Джек (Мэтт Диллон) — инженер, который хочет быть архитектором. Он строит себе дом и убивает людей. Дом получается плохо, а убийства — хорошо: никто не пытается его ловить, жертвы сами садятся в машину и открывают входную дверь. Для Джека преступления становятся формой творчества — он составляет небольшие композиции из тел, хранящихся в холодильной камере, пока не приходит наконец к более крупным формам.
Семь лет назад, пошутив про Гитлера, Ларс фон Триер уехал с Каннского фестиваля бодрым мужчиной в самом расцвете сил. Теперь на лестницу Дворца фестивалей он может взобраться только с посторонней помощью. Анфан террибль превратился в ветхого старца, и его новый фильм кажется творческим завещанием, финальной исповедью художника-манипулятора, как и маньяк Джек, творящего свое искусство из человеческого материала. Красный халат героя и его спутник по имени Вердж (то есть Вергилий) не оставляют сомнений: перед нами новый Данте, который пытается описать и структурировать ад внутри себя.
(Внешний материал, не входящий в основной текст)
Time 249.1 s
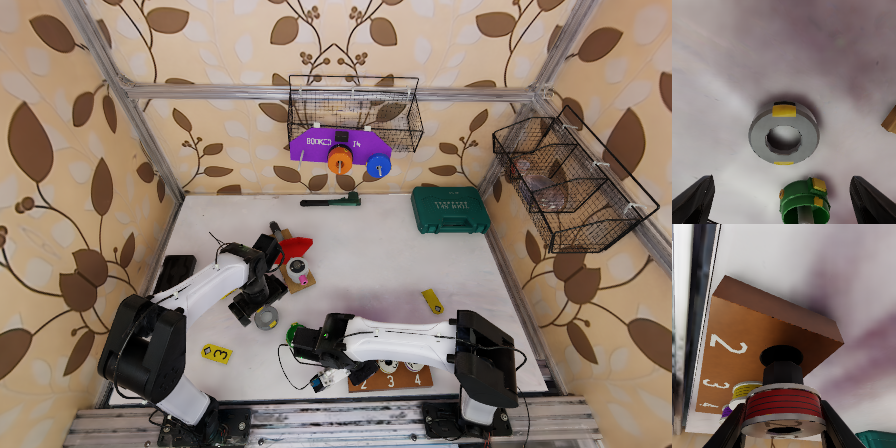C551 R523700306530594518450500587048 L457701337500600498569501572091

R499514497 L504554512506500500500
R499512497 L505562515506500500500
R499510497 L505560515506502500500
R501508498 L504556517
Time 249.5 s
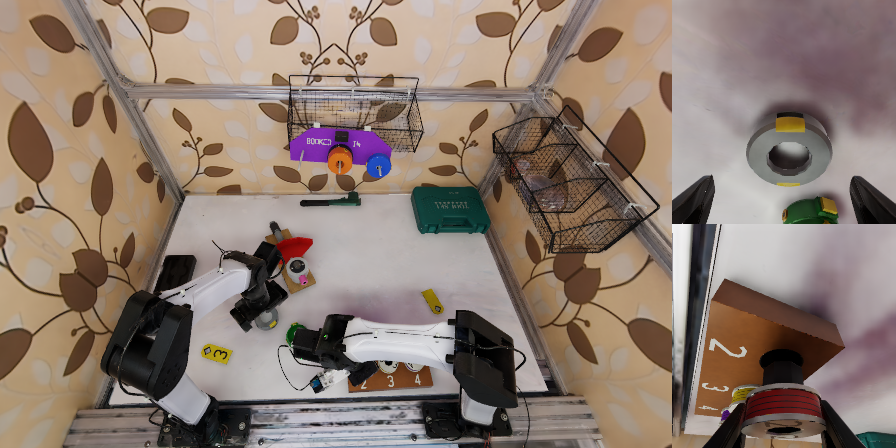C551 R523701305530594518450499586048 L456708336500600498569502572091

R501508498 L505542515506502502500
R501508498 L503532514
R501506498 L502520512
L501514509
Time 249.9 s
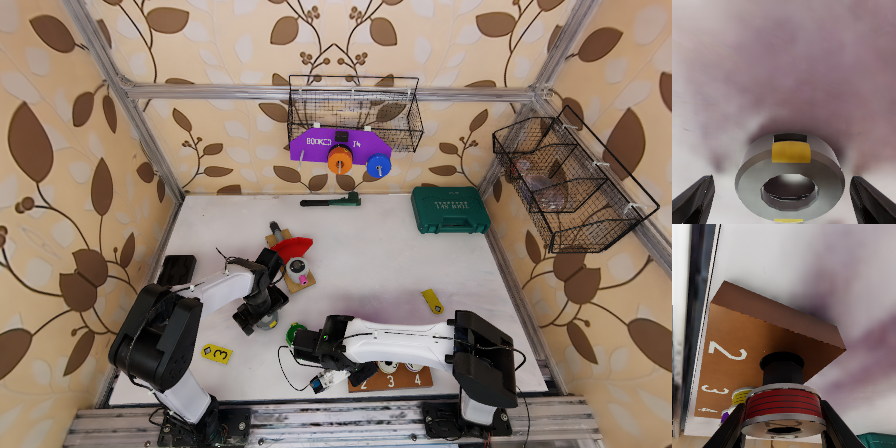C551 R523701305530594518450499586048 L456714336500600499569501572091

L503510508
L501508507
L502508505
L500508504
После каждого нового убийства на выходе из кинозала во время премьеры хлопала дверь, но постоянный собеседник Джека не зря цитирует песню про whisky bar, известную в исполнении группы Doors, однако написанную Куртом Вайлем на стихи Бертольда Брехта, создателя «эпического театра», в котором актер и зритель отстранены от происходящего и наблюдают за ним с некоторой дистанции. «Это фильм про меня», — должен подумать каждый, но подумать с холодной головой, в особенно тяжелые минуты не забывая повторять про себя, что перед ним всего лишь кино. Искалеченные тела оказываются жутковатым, но эстетизированным объектом, напоминающим о пластиковых инсталляциях братьев Чепмен.
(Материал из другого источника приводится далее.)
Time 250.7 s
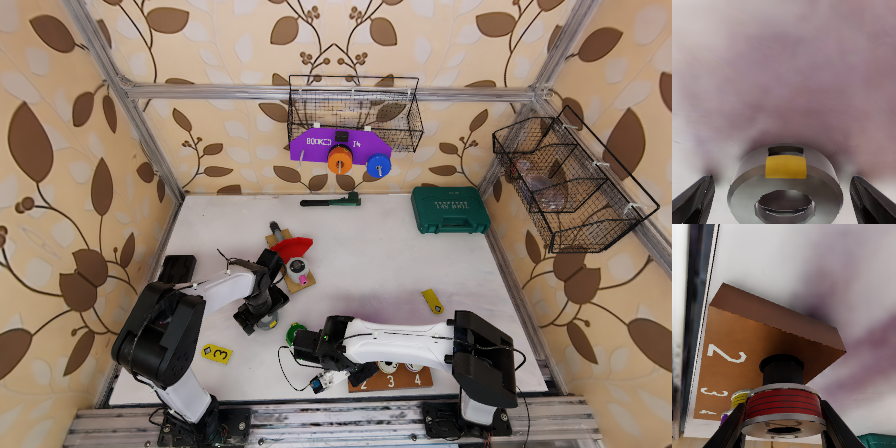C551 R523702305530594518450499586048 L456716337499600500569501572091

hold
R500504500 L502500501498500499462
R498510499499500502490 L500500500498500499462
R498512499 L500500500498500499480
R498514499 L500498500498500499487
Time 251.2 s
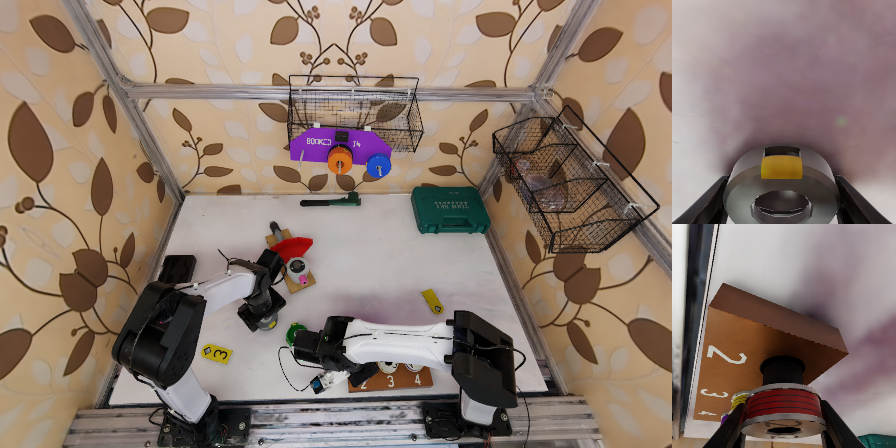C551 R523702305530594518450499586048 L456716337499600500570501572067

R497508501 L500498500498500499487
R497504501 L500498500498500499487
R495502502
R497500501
Включая в ткань повествования кинохронику, фотографию и картины (кстати, тоже прием брехтовского театра), Триер вместе с Джеком задается вопросом: не являются ли художниками и тираны — люди, творящие массовый геноцид и оставляющие после себя инсталляции из сотен тысяч обезображенных тел? Вопрос не оригинальный и не новый, но никогда нелишне спросить себя, до каких границ простирается наше желание в творческом порыве манипулировать другими людьми. Известно, что в свое время «Груз 200» Алексея Балабанова не взяли ни в одну крупную фестивальную программу, а каннский консультант по Восточной Европе Жоэль Шапрон с дрожью в голосе спрашивал у режиссера, собирается ли тот дальше снимать снафф. «Гран-Гиньоль» датского режиссера, как и Балабанов, имеющего репутацию провокатора, сегодня оказывается достаточно конвенциональным для вечернего показа во Дворце фестивалей, куда публику не пускают без каблуков и смокингов.
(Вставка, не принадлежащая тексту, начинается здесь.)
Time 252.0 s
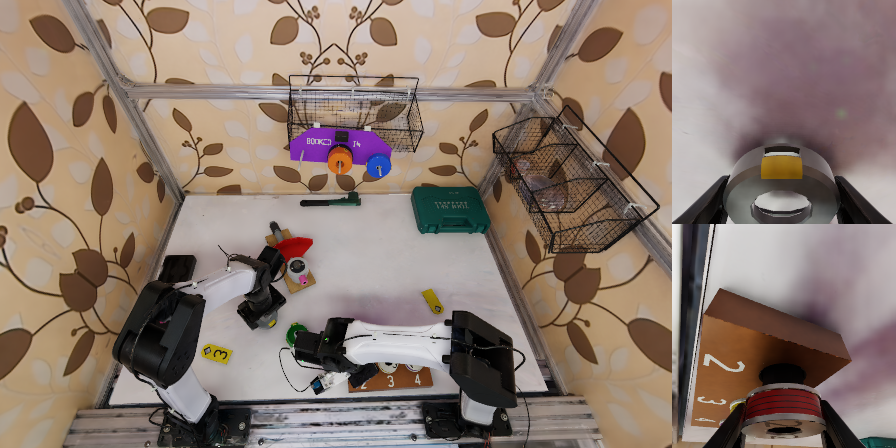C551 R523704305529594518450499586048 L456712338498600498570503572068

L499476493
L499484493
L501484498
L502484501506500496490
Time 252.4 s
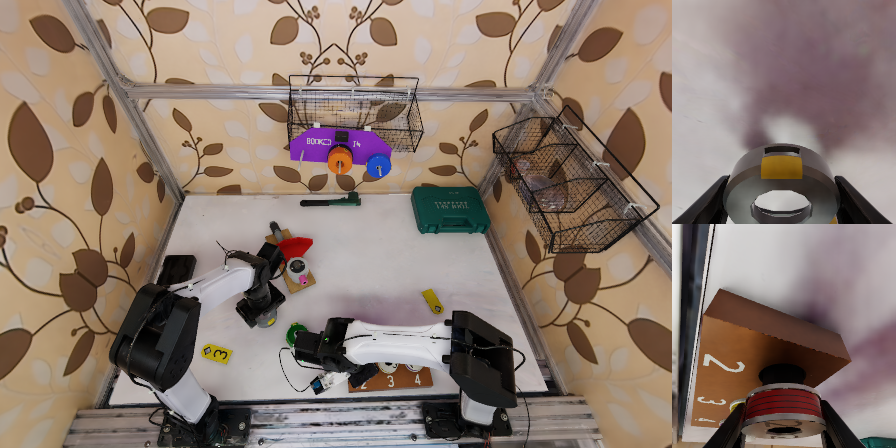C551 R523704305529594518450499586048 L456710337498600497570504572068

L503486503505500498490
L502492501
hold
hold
Очевидно, что у каждого зрителя разный порог чувствительности и разная способность к отстранению от изображения и звука, без пощады бьющих по органам восприятия. Но основная эмоция после просмотра нового фильма Триера не отвращение, не возмущение и не восторг, а грусть — грусть по уходящей эпохе огромных авторов и огромных фильмов, напоминающих исполинские архитектурные конструкции. Джек, как и ожидающие неизбежной гибели герои «Меланхолии», как и Ларс фон Триер, как каждый из нас, всего лишь хотел оказаться в домике.